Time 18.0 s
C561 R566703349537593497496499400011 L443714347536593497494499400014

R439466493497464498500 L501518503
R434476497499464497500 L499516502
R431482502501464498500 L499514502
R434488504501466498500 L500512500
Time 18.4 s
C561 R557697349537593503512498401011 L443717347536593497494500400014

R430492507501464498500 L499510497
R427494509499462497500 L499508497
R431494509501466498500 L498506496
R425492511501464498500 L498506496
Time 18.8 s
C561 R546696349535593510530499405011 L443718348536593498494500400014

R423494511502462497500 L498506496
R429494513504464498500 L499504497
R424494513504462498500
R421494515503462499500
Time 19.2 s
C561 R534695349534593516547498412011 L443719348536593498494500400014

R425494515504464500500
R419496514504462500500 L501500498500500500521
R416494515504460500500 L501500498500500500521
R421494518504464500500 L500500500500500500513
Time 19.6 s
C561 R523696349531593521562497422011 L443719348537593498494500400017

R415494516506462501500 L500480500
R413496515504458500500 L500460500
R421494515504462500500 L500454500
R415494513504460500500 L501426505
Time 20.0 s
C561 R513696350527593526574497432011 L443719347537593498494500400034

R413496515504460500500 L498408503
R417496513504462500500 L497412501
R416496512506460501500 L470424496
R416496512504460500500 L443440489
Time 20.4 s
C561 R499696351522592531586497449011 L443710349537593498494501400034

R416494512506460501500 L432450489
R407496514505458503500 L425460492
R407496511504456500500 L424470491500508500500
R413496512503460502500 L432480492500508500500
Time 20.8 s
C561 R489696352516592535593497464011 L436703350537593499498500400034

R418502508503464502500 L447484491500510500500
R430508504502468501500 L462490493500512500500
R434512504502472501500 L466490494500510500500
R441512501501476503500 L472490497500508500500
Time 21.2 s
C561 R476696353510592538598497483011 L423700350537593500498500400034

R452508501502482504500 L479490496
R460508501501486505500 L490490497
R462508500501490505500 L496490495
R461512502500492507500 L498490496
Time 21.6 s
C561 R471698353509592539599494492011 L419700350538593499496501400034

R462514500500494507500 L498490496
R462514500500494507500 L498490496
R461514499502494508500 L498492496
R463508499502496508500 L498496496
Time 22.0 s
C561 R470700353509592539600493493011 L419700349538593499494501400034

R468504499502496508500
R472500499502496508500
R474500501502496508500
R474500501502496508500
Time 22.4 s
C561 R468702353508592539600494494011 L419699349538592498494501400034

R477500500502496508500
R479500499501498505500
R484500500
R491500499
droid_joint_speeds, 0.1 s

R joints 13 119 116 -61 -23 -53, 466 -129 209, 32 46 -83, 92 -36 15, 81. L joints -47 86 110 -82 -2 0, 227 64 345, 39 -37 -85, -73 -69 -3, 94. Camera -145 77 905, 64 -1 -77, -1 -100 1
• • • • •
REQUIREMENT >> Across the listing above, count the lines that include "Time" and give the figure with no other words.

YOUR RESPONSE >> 12